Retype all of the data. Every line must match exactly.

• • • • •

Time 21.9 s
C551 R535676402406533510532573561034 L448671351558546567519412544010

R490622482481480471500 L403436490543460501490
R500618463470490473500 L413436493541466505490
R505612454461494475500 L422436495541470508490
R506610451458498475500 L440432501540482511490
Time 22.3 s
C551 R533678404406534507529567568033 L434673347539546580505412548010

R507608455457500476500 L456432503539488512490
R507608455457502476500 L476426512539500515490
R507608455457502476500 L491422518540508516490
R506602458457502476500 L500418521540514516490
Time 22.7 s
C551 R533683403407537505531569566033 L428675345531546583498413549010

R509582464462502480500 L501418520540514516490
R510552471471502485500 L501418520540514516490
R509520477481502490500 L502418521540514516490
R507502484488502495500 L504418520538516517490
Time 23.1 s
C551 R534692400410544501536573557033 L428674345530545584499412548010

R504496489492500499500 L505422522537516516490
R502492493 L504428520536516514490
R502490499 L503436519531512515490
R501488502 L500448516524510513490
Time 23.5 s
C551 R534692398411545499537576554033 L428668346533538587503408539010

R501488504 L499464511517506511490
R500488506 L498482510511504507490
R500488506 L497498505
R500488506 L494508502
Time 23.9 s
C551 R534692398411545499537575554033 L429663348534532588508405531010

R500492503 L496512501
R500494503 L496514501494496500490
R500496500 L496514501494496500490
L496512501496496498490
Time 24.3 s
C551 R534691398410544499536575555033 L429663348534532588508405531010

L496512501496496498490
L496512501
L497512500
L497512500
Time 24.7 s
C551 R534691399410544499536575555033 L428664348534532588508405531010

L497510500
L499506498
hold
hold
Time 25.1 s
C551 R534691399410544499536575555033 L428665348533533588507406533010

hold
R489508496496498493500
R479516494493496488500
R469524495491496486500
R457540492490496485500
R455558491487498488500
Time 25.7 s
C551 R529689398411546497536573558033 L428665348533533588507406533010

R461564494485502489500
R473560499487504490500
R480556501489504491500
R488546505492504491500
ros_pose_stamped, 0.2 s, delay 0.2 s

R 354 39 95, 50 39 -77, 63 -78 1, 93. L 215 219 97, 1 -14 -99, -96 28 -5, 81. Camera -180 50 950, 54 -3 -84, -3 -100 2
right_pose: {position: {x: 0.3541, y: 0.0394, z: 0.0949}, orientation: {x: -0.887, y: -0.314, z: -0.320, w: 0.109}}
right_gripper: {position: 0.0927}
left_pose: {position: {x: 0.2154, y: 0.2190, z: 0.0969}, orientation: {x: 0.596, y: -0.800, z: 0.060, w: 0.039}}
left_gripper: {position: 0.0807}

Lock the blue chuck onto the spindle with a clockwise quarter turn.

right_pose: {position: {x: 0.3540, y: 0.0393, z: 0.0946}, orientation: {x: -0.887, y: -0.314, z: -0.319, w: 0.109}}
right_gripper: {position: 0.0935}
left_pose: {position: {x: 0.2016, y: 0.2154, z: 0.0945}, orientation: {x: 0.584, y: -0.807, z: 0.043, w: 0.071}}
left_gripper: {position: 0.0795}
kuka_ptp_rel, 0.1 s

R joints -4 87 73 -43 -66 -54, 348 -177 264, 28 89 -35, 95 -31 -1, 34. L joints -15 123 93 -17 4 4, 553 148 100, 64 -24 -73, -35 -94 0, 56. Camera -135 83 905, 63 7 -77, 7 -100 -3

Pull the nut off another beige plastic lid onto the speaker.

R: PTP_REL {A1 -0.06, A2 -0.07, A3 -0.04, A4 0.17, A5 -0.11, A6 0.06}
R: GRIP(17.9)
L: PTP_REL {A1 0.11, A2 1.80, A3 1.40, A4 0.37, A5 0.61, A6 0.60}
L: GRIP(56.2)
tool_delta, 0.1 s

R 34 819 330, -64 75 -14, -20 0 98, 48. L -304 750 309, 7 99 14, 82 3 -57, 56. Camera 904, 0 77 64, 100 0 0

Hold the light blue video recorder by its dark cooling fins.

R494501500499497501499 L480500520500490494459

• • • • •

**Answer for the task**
Time 21.9 s
C551 R535676402406533510532573561034 L448671351558546567519412544010

R490622482481480471500 L403436490543460501490
R500618463470490473500 L413436493541466505490
R505612454461494475500 L422436495541470508490
R506610451458498475500 L440432501540482511490
Time 22.3 s
C551 R533678404406534507529567568033 L434673347539546580505412548010

R507608455457500476500 L456432503539488512490
R507608455457502476500 L476426512539500515490
R507608455457502476500 L491422518540508516490
R506602458457502476500 L500418521540514516490
Time 22.7 s
C551 R533683403407537505531569566033 L428675345531546583498413549010

R509582464462502480500 L501418520540514516490
R510552471471502485500 L501418520540514516490
R509520477481502490500 L502418521540514516490
R507502484488502495500 L504418520538516517490
Time 23.1 s
C551 R534692400410544501536573557033 L428674345530545584499412548010

R504496489492500499500 L505422522537516516490
R502492493 L504428520536516514490
R502490499 L503436519531512515490
R501488502 L500448516524510513490
Time 23.5 s
C551 R534692398411545499537576554033 L428668346533538587503408539010

R501488504 L499464511517506511490
R500488506 L498482510511504507490
R500488506 L497498505
R500488506 L494508502
Time 23.9 s
C551 R534692398411545499537575554033 L429663348534532588508405531010

R500492503 L496512501
R500494503 L496514501494496500490
R500496500 L496514501494496500490
L496512501496496498490
Time 24.3 s
C551 R534691398410544499536575555033 L429663348534532588508405531010

L496512501496496498490
L496512501
L497512500
L497512500
Time 24.7 s
C551 R534691399410544499536575555033 L428664348534532588508405531010

L497510500
L499506498
hold
hold
Time 25.1 s
C551 R534691399410544499536575555033 L428665348533533588507406533010

hold
R489508496496498493500
R479516494493496488500
R469524495491496486500
R457540492490496485500
R455558491487498488500
Time 25.7 s
C551 R529689398411546497536573558033 L428665348533533588507406533010

R461564494485502489500
R473560499487504490500
R480556501489504491500
R488546505492504491500
ros_pose_stamped, 0.2 s, delay 0.2 s

R 354 39 95, 50 39 -77, 63 -78 1, 93. L 215 219 97, 1 -14 -99, -96 28 -5, 81. Camera -180 50 950, 54 -3 -84, -3 -100 2
right_pose: {position: {x: 0.3541, y: 0.0394, z: 0.0949}, orientation: {x: -0.887, y: -0.314, z: -0.320, w: 0.109}}
right_gripper: {position: 0.0927}
left_pose: {position: {x: 0.2154, y: 0.2190, z: 0.0969}, orientation: {x: 0.596, y: -0.800, z: 0.060, w: 0.039}}
left_gripper: {position: 0.0807}

Lock the blue chuck onto the spindle with a clockwise quarter turn.

right_pose: {position: {x: 0.3540, y: 0.0393, z: 0.0946}, orientation: {x: -0.887, y: -0.314, z: -0.319, w: 0.109}}
right_gripper: {position: 0.0935}
left_pose: {position: {x: 0.2016, y: 0.2154, z: 0.0945}, orientation: {x: 0.584, y: -0.807, z: 0.043, w: 0.071}}
left_gripper: {position: 0.0795}
kuka_ptp_rel, 0.1 s

R joints -4 87 73 -43 -66 -54, 348 -177 264, 28 89 -35, 95 -31 -1, 34. L joints -15 123 93 -17 4 4, 553 148 100, 64 -24 -73, -35 -94 0, 56. Camera -135 83 905, 63 7 -77, 7 -100 -3

Pull the nut off another beige plastic lid onto the speaker.

R: PTP_REL {A1 -0.06, A2 -0.07, A3 -0.04, A4 0.17, A5 -0.11, A6 0.06}
R: GRIP(17.9)
L: PTP_REL {A1 0.11, A2 1.80, A3 1.40, A4 0.37, A5 0.61, A6 0.60}
L: GRIP(56.2)
tool_delta, 0.1 s

R 34 819 330, -64 75 -14, -20 0 98, 48. L -304 750 309, 7 99 14, 82 3 -57, 56. Camera 904, 0 77 64, 100 0 0

Hold the light blue video recorder by its dark cooling fins.

R494501500499497501499 L480500520500490494459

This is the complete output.